7. Run With -crazy Command Line Option

The main() function looks for '-crazy' option on the command line. We'll learn how to code that up soon. For now, just know that main() calls the print_file_crazy() function.

Here is command line to run with -crazy option

$ python3 crazycat.py -crazy poem.txt 
rOsEs aRe rEd
vIoLeTs aRe bLuE
tHiS DoEs nOt rHyMe

How does the program produce that output?

8. Recall: `crazy_str(s)` Function

Recall the crazy_str(s) black-box function that takes in a string, and computes and returns a funny-capitalization version of it. This function is included in crazycat.py.

crazy_str('Hello') -> 'hElLo'

9. - `-crazy` Code Plan

1. Read each line of text from the file with the standard loop.
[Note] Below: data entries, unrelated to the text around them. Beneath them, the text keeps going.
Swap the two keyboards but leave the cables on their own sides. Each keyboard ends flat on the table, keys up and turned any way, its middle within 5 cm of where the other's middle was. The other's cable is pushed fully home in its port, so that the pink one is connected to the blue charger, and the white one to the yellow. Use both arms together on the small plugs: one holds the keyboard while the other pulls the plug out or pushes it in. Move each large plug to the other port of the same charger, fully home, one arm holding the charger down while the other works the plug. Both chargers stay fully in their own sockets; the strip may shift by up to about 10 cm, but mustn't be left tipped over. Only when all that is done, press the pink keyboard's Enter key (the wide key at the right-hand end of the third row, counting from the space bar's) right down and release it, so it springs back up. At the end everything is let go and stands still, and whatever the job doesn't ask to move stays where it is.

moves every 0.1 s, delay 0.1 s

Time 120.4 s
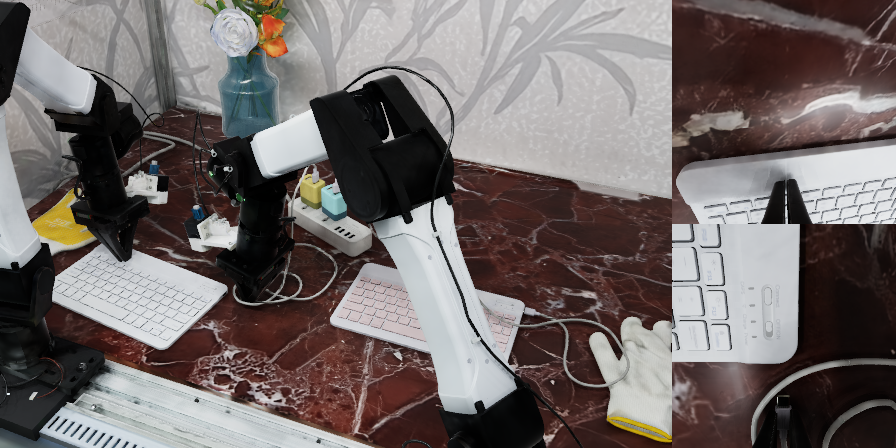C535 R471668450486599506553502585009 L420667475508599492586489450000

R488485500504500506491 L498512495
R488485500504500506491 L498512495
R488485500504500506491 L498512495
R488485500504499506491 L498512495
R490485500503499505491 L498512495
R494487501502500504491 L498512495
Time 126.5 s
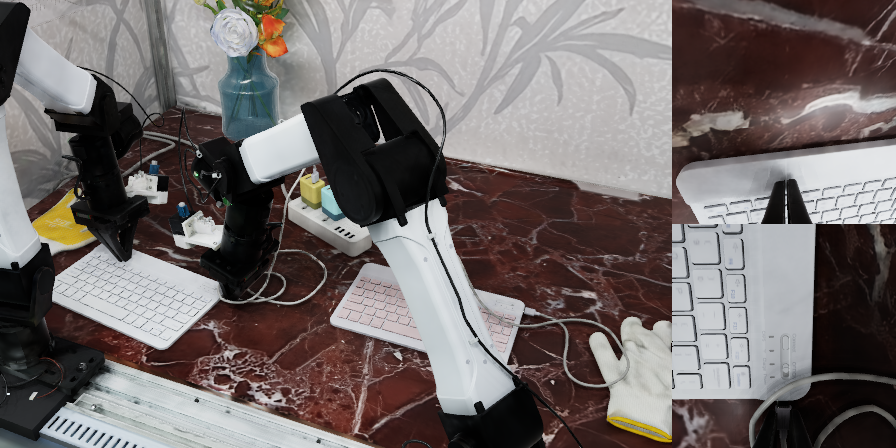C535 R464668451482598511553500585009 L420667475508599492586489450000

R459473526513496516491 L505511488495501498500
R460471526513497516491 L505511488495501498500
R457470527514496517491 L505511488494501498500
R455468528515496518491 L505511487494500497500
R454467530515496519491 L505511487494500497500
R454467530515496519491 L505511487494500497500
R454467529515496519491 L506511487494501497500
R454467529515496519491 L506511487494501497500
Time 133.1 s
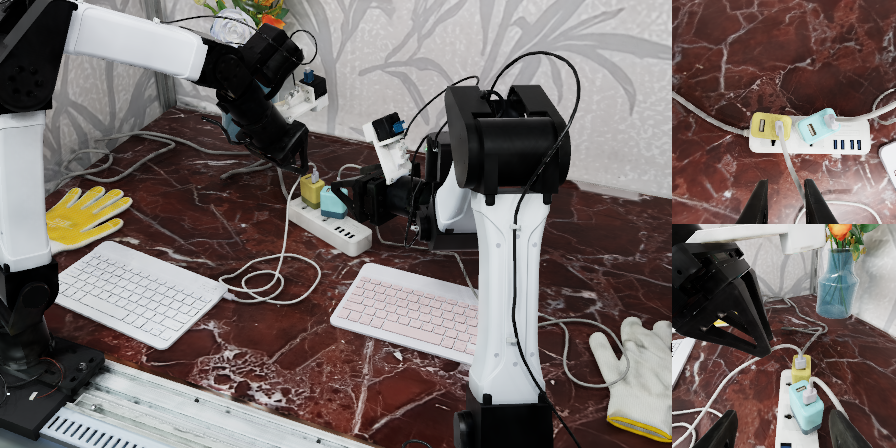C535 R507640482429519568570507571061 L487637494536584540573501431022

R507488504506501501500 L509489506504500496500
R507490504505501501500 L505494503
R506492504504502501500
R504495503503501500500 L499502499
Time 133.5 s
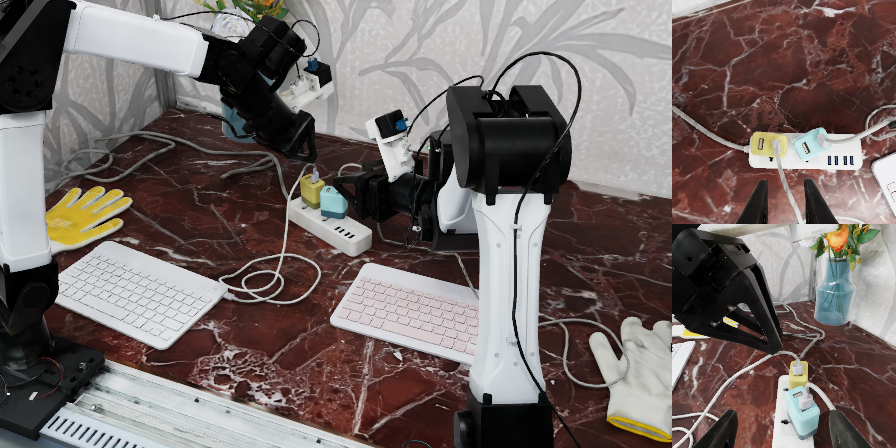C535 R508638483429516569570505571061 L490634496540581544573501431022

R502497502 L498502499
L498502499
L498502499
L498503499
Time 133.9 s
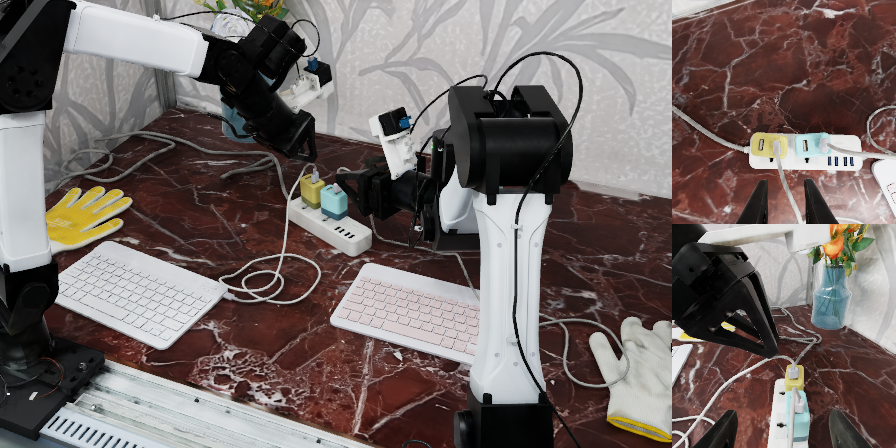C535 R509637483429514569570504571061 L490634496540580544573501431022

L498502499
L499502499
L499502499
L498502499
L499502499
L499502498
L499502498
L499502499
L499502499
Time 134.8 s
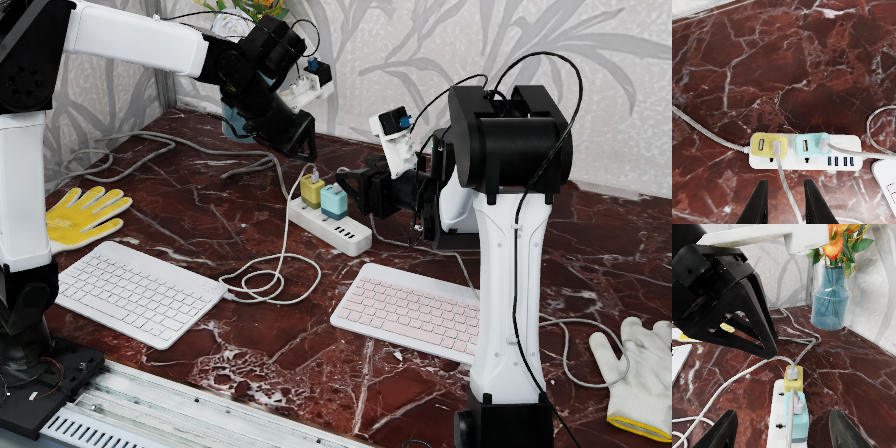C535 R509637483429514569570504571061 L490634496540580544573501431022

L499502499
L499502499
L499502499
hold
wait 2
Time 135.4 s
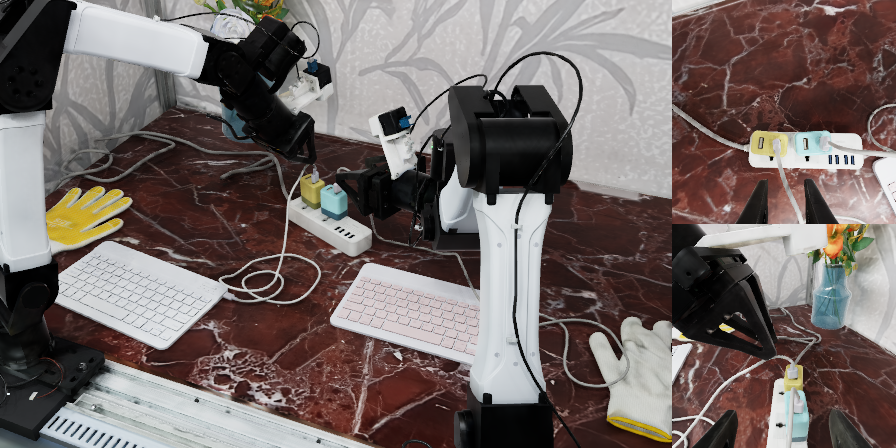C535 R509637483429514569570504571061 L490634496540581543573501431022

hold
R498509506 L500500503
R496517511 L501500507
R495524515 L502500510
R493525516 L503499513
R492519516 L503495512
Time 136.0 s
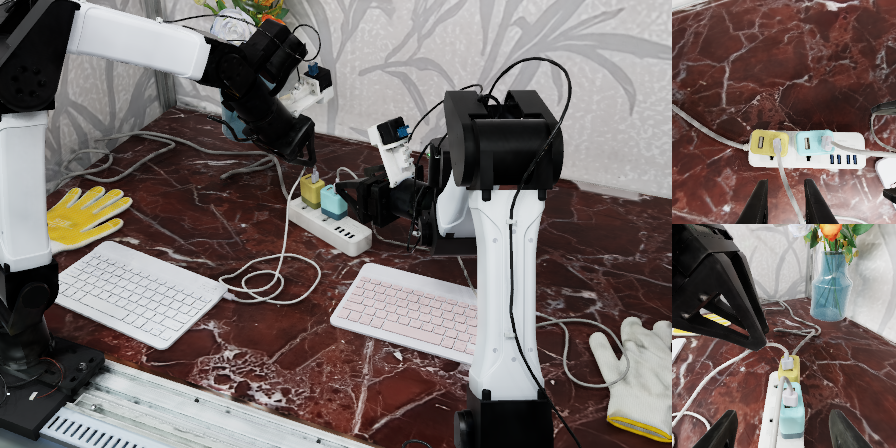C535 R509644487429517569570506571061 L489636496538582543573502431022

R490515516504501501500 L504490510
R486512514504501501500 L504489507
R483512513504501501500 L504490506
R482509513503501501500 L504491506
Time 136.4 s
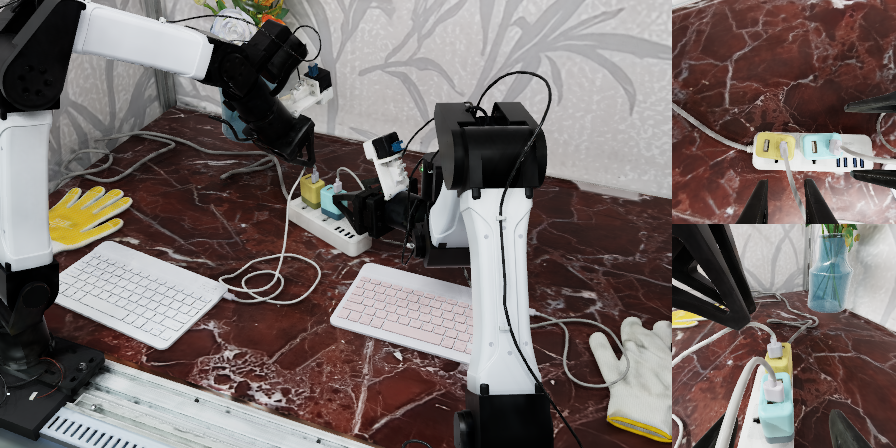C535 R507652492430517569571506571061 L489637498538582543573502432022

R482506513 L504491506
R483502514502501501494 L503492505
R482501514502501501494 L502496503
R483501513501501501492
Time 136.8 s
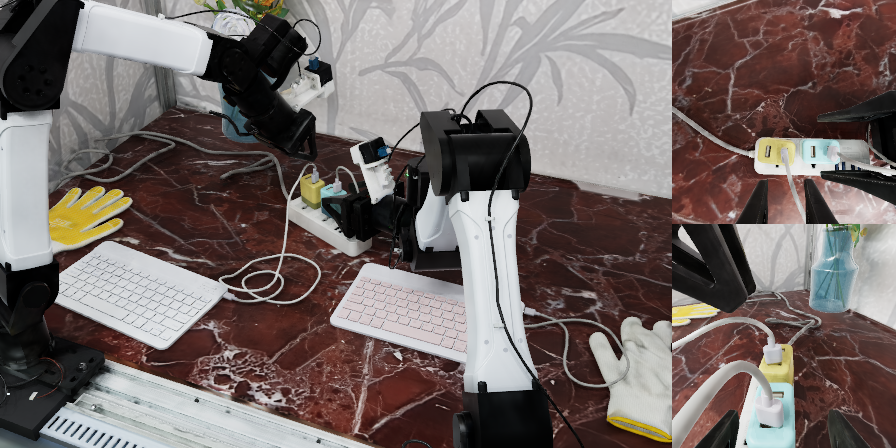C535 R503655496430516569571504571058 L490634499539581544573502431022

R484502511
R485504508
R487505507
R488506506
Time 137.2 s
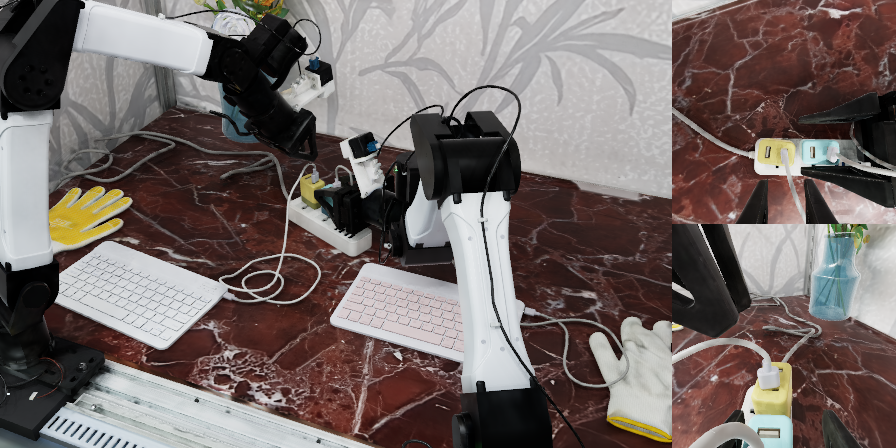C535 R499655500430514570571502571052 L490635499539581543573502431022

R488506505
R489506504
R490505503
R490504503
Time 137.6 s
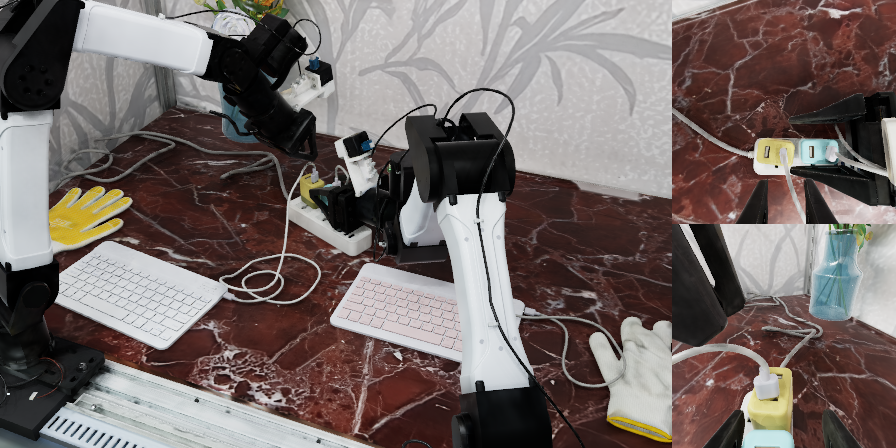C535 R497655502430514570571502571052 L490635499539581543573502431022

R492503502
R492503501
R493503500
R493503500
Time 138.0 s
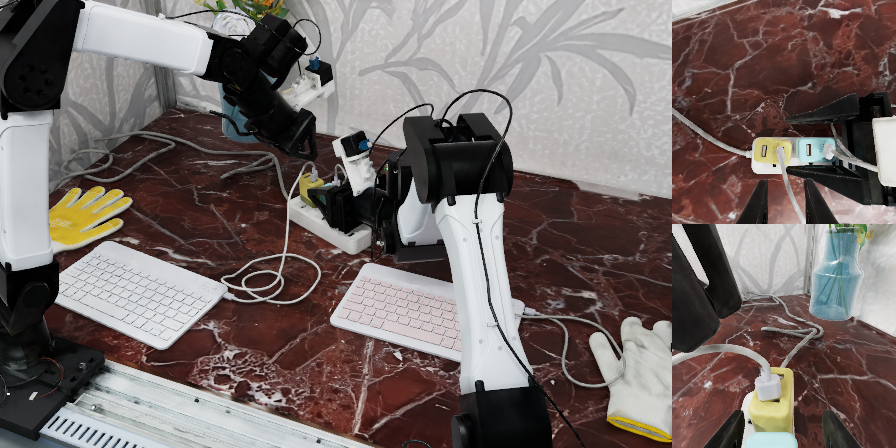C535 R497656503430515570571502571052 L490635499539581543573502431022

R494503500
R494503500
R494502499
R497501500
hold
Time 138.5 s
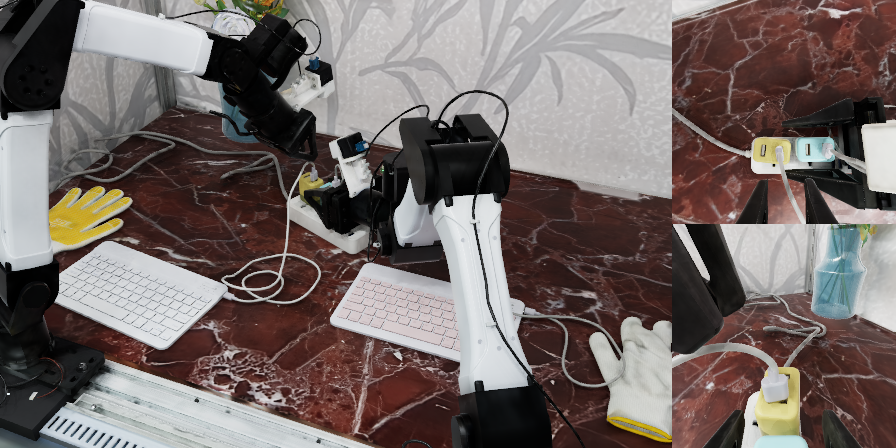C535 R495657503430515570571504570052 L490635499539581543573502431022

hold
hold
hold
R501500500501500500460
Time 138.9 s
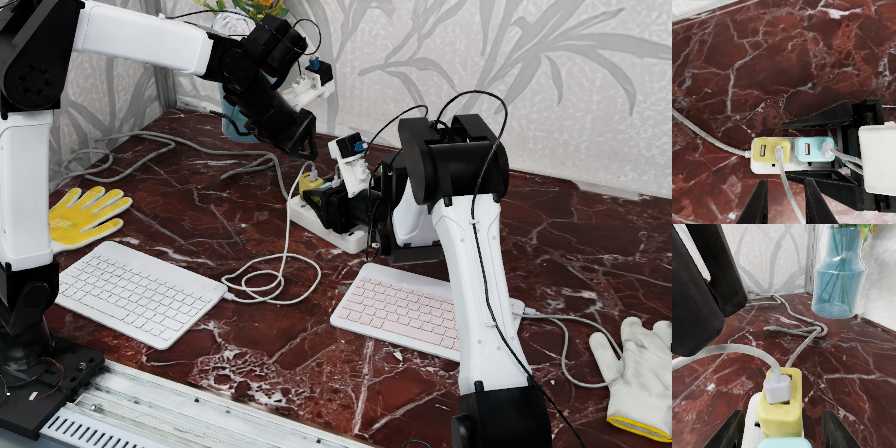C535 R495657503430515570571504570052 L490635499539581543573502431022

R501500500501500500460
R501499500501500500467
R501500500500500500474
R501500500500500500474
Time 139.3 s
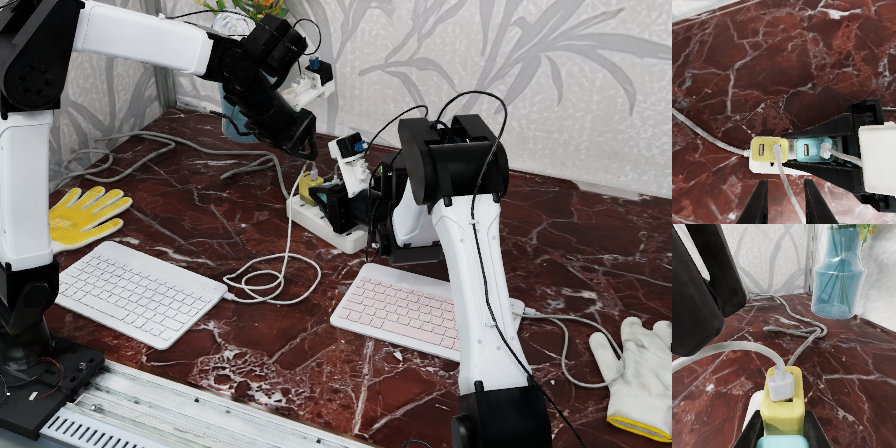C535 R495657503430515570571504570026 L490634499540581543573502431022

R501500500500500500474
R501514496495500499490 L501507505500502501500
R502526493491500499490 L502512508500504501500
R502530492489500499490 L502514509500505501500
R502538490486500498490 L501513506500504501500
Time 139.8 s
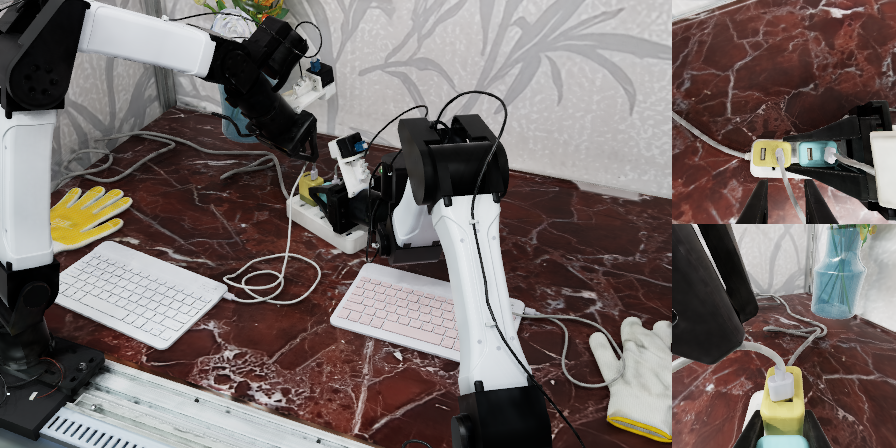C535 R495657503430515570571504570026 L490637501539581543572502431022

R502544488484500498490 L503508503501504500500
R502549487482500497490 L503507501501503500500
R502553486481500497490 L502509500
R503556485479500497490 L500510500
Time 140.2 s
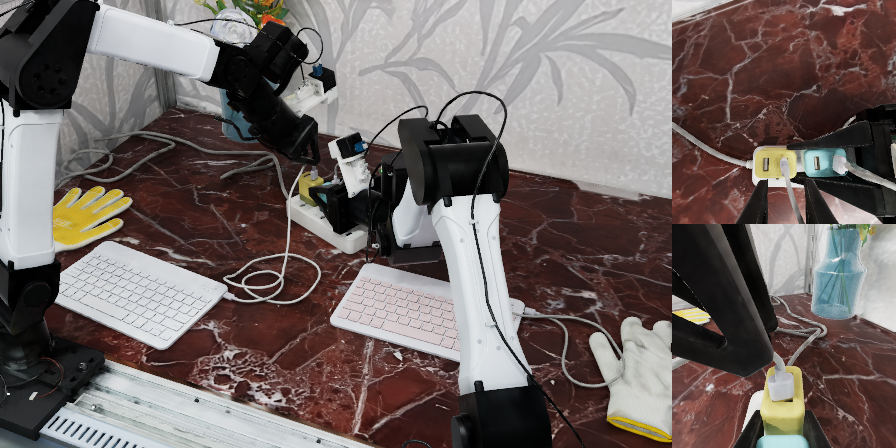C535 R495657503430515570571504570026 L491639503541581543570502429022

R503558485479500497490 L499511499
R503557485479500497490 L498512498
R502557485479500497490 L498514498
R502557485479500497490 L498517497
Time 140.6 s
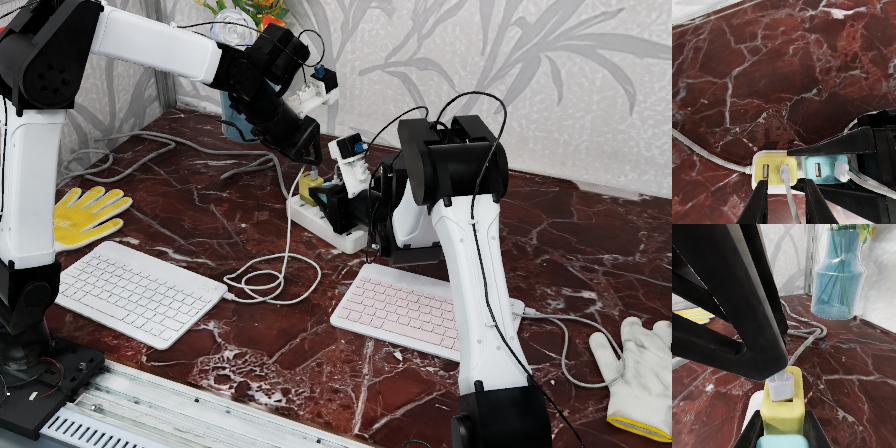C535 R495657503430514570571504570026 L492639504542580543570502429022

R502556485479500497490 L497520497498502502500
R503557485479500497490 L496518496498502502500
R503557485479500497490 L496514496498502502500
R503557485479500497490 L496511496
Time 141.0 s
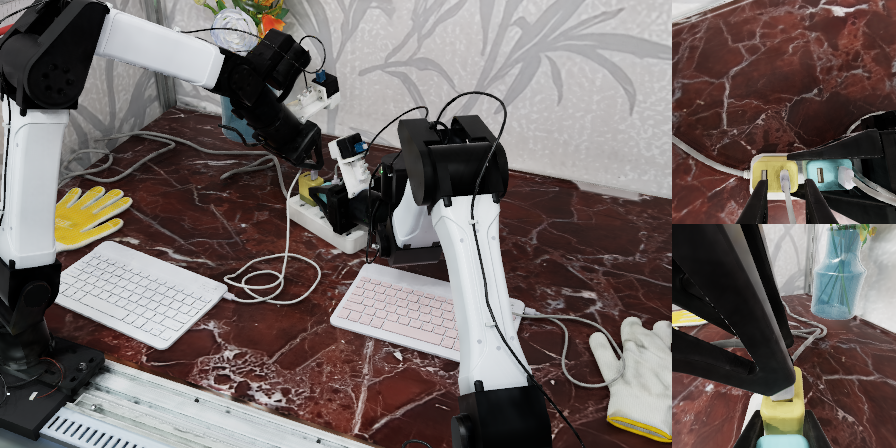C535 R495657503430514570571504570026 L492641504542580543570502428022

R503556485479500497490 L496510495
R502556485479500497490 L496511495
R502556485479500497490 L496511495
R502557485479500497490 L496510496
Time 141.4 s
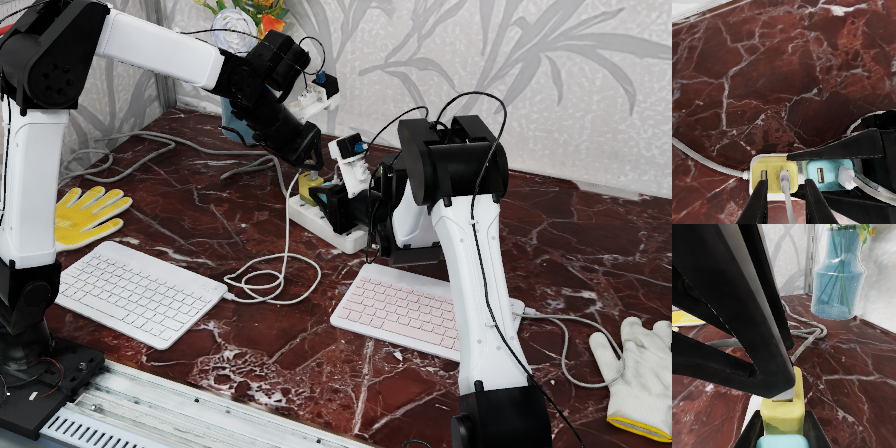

2. Call the crazy_str() function passing in each line, getting back the crazy version of that line.

3. Print the crazy version of the line.

10. print_file_crazy() Code

The code is similar to print_file_plain() but passes each line through the crazy_str() function before printing. Think about the flow of data for each iteration of the loop - from the line variable, through crazy_str(), and printed to standard output.

def print_file_crazy(filename):
    """
    Given a filename, read all its lines and print them out
    in crazy form.
    """
    with open(filename) as f:
        for line in f:
            line = line.strip()
            line_crazy = crazy_str(line)
            print(line_crazy)

Experiments

1. Run on alice-book.txt - 3600 lines. The file for-loop rips through the data in a fraction of a second. You can get a feel for how your research project could use Python to tear through some giant text file of data.

python3 crazycat.py -crazy alice-book.txt

2. Shorten the print() in the loop to one line, as below. Describe the sequence of things that happens to each line:

            print(crazy_str(line))

3. (very optional) Try removing the line = line.strip(). What happens to the output? What is happening: the line has a '\n' at its end. The print() function also adds a newline at the end of what it prints.

Optional > Trick

Try running this way, works on all operating systems:

$ python3 crazycat.py -crazy alice-book.txt > capture.txt

What does this do? Instead of printing to the terminal, it captures standard output to a file "capture.txt". Use "ls" and "cat" to look at the new file. This is a super handy way to use your programs. You run the program, experimenting and seeing the output directly. When you have a form you, like use > once to capture the output. Like the pros do it!